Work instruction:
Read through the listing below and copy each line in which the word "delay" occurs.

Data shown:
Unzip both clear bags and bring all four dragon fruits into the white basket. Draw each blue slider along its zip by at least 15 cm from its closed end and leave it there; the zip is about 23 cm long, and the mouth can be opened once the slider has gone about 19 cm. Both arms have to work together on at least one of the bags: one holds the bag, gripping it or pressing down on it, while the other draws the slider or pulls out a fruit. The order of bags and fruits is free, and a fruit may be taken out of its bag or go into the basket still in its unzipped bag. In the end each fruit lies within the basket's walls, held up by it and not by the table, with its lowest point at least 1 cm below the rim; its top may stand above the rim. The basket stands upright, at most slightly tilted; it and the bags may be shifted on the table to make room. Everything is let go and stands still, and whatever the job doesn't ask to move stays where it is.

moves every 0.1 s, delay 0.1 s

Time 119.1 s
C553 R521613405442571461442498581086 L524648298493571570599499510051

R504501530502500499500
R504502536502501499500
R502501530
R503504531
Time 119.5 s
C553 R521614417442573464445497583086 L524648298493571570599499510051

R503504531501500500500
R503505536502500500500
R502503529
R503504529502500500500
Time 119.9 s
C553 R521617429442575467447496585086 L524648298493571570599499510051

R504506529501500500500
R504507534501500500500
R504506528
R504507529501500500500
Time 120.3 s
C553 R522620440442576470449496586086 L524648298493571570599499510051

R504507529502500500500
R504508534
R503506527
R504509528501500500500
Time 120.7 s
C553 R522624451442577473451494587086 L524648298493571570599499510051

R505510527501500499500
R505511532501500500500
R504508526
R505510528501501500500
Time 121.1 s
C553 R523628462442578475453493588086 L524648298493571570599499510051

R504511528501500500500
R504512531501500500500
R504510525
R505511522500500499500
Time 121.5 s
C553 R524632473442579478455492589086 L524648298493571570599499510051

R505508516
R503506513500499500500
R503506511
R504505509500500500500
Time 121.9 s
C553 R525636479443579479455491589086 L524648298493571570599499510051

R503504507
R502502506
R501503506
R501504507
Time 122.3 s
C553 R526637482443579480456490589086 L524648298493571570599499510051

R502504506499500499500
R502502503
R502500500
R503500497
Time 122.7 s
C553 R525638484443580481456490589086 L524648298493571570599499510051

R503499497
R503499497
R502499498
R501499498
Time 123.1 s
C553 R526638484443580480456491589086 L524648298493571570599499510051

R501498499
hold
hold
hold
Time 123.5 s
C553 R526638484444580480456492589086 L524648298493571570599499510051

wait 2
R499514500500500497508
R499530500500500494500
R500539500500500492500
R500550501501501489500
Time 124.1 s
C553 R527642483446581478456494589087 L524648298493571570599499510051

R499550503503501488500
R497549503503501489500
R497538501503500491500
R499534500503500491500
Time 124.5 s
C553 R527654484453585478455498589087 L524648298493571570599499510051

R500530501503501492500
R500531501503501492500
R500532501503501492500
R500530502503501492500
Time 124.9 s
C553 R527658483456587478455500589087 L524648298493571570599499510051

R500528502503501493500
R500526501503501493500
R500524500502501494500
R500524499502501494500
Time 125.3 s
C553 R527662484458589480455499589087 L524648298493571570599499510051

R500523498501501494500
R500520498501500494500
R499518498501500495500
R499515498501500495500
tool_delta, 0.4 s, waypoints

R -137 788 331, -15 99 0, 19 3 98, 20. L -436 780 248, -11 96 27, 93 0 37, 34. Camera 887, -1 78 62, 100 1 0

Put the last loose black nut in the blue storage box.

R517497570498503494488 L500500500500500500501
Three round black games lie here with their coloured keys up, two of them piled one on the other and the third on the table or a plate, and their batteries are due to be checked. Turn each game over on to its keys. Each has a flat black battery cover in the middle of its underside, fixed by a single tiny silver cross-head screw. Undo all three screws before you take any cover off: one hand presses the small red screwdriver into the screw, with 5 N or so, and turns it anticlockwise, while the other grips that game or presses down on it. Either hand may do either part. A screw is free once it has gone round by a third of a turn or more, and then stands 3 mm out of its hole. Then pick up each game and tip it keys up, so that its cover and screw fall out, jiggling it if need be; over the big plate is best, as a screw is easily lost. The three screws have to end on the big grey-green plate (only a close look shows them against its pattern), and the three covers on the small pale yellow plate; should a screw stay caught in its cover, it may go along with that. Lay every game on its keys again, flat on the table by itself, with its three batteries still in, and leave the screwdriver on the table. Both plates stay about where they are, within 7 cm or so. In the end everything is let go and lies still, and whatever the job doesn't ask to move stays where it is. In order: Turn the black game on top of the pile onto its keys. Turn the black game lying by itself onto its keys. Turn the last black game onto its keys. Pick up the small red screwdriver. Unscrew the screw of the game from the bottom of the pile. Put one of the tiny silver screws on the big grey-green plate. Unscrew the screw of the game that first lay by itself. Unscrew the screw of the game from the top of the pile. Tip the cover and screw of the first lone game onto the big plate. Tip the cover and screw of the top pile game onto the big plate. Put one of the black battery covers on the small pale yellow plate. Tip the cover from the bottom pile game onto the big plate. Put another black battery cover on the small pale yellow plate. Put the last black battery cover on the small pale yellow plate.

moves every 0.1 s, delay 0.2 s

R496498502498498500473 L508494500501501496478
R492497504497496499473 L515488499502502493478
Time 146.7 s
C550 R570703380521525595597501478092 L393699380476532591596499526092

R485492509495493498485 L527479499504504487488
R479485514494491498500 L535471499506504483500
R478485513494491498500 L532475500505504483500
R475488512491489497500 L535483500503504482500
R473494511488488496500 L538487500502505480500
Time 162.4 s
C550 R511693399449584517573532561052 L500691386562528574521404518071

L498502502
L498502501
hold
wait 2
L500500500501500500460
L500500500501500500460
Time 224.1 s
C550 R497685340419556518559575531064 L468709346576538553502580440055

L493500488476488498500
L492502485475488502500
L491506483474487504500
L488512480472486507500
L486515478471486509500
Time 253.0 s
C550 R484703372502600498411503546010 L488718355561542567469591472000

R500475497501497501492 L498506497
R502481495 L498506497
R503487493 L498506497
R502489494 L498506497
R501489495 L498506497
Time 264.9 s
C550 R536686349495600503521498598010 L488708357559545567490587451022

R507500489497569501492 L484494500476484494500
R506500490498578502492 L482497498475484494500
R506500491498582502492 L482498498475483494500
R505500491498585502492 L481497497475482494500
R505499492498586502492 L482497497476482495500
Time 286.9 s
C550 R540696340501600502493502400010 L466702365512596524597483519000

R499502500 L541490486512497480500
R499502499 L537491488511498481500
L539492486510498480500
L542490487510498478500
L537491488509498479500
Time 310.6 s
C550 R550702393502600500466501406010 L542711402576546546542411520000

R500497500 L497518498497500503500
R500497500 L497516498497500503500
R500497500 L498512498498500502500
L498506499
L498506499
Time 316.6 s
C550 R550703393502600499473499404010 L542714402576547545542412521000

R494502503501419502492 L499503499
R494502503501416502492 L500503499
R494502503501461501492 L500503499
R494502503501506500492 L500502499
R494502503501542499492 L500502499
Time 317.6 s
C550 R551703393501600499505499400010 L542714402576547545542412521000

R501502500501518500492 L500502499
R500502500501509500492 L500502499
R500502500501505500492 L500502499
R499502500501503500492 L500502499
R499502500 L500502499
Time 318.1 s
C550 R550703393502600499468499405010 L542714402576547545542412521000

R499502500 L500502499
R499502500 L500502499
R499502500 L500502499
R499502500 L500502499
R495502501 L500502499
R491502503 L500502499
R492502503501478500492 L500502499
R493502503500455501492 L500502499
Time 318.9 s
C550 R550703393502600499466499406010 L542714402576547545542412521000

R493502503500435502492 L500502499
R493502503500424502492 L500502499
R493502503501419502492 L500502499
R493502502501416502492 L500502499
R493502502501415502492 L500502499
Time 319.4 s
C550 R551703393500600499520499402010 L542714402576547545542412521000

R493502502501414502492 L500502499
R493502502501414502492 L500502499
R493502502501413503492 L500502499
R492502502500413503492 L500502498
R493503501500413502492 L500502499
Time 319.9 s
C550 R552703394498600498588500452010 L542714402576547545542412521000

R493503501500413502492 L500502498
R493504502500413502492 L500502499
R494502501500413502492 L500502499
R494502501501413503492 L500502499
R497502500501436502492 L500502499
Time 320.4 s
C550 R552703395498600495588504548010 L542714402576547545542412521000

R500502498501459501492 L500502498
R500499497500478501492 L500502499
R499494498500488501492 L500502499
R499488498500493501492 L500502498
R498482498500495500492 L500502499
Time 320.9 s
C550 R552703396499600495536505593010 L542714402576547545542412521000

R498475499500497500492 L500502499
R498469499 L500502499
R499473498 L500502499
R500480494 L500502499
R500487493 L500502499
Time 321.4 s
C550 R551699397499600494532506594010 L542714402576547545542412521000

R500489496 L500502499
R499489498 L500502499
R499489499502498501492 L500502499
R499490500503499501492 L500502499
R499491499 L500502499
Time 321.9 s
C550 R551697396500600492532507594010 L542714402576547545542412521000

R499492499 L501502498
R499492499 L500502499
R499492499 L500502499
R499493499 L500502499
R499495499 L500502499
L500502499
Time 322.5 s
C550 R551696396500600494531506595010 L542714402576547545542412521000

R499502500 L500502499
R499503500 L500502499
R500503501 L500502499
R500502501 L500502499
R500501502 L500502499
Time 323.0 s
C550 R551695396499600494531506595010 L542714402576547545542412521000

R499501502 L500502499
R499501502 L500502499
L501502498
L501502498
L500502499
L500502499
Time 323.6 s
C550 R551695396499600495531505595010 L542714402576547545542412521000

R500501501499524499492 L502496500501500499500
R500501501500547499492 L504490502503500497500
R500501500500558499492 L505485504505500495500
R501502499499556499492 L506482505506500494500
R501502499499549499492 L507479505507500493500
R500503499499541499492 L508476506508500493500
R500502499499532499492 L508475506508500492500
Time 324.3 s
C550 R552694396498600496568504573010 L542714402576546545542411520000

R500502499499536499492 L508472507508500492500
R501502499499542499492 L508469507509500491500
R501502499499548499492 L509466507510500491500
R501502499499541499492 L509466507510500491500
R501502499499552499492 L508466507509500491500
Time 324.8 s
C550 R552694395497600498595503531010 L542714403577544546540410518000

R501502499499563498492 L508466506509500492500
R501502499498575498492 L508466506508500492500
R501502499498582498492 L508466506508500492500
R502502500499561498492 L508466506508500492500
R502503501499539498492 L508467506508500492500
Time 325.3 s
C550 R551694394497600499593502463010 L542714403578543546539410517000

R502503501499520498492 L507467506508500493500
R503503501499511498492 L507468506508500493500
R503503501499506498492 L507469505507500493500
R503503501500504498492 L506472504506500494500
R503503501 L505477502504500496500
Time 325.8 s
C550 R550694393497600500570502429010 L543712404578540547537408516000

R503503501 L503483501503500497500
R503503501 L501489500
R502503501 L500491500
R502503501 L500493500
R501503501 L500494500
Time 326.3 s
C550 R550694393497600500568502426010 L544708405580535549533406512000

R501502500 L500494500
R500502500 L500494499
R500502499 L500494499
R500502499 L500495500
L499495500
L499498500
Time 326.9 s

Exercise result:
moves every 0.1 s, delay 0.1 s
moves every 0.1 s, delay 0.2 s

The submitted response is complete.